En este año 2021 que comienza no me será difícil pensar menos, y recordar aún menos todavía, para entregarme un poco más a la vida. Creo que voy por buen camino, porque todo lo que me traigo del 2020 es el lejano recuerdo de las uvas, que esta vez fueron especialmente rápidas y sobrias.

La verdad es que no significan mucho para mí estas fechas en las que fingimos que el contador de la vida se ha puesto a cero. Personalmente prefiero el principio del curso, porque puedo cerrar una carpeta del ordenador y abrir otra para el nuevo curso. Sea como sea, independientemente de nuestra preferencia de fechas, parece que debamos señalar un momento en el que se cierra un ciclo y se abre otro nuevo. Como si necesitáramos y quisiéramos darnos la oportunidad de comenzar la siguiente vida, siempre más elevada que la anterior. Pero al poco nos olvidamos de nuestras buenas intenciones y nos volvemos a comprometer en un nuevo recorrido que nos llevará por las mismas rutinas, que nos enfrentará a las mismas líneas en blanco, que nos dejará descansar en las faldas cálidas y acogedoras de las mismas diversiones, y que dejará agotado el arsenal de sonrisas que habíamos preparado para los momentos en los que el sol no sale, ni tenemos un mensaje esperando en el correo. Así hasta el nuevo punto y seguido. En una lista de tareas preparamos otros (o los mismos) propósitos, queremos desechar los defectos que nos reconocemos, abrazar la esperanza de que -esta vez sí- cambiaremos de vida. Visto así, parece que nuestra vida corriera sobre una cinta de Möbius, la superficie que solo tiene una cara sin principio ni final. La lista de tareas suele llegar intacta al nuevo ciclo, así que esos propósitos parecen inútiles; sin embargo, yo los siento como pequeños motores que hacen que renazca la ilusión agotada por esos días sin sol ni mensajes. Son pequeños esfuerzos que me exijo, y que apenas cumplo, pero que me empujan al menos levemente. Hoy me he parado a pensar que mi recuento anual de propósitos y deseos rara vez implica a alguien más allá del reducido mundo donde vivo: mi familia, mi trabajo, mis aficiones.
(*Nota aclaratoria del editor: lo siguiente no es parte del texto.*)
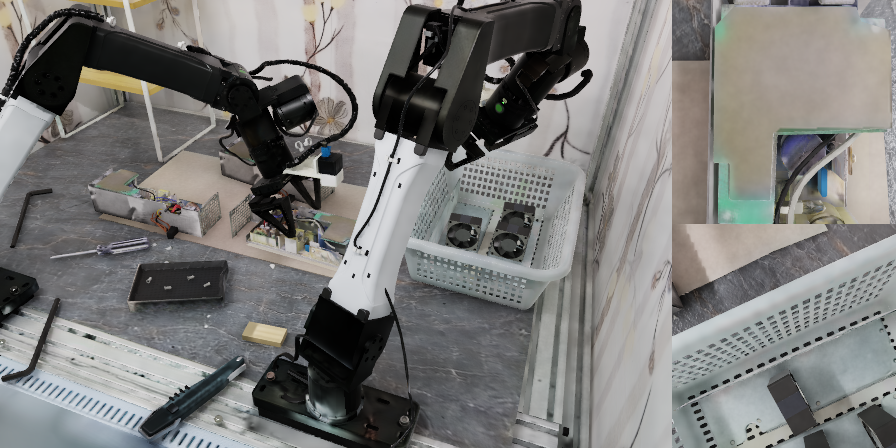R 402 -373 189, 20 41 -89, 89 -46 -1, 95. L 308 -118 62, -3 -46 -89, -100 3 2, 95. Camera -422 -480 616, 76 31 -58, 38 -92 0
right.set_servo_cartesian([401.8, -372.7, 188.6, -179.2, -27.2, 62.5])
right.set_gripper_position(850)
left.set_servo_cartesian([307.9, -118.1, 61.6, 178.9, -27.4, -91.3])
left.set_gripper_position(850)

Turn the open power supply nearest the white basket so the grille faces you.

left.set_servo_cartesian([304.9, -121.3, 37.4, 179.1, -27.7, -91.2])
Yo mismo.

El carácter egoísta de nuestra vida tiene un perfecto reflejo en estos días. Incluso en este tiempo de pandemia. ¿Os puedo preguntar cuáles son vuestros deseos para este año que comienza? Que sonría el que no haya pensado en salud para sí y los suyos. ¿Alguien se ha propuesto algo como compartir su puesto de trabajo y su sueldo con un parado? Tampoco yo; lo confieso. Los deseos de «paz en el mundo» y «que se acabe el hambre» son puros formalismos. Esos ingenuos deseos llenan las paredes de los colegios porque los padres no se atreven a confesar la verdad a sus hijos. Hacen muy bien: que mantengan la esperanza al menos un año más, como la ilusión de los Reyes Magos. Al fin y al cabo, no somos responsables de lo que ocurre en el mundo; para eso ya están nuestros políticos, aunque ellos solo son personas como nosotros mismos, y al igual que nosotros, puede que también ellos se formulen propósitos sencillos que luego tampoco alcanzan a realizar.

Ojalá que todos sepamos cumplir nuestros propósitos alguna vez antes de que la cinta de Möbius se rompa y tenga un final donde la lista ya no pueda ser retomada; al menos aquellos que consisten en expresarle a nuestros amigos cómo los necesitamos, cómo los queremos. Ojalá también alguien desee un verdadero cambio de rumbo en el mundo, para hacerlo más comprensivo y compasivo. Pero tendrá que desearlo firmemente y escribirlo con extrema claridad en una hoja de papel. Porque, como bien decía mi amiga Eva con su clara perspectiva matemática de la vida, los deseos se cumplen, pero hay que tener cuidado en formularlos correctamente porque el dios que los concede sigue al pie de la letra las instrucciones, y cualquier error o imprecisión en su formulación puede resultar fatal para nuestros propios intereses.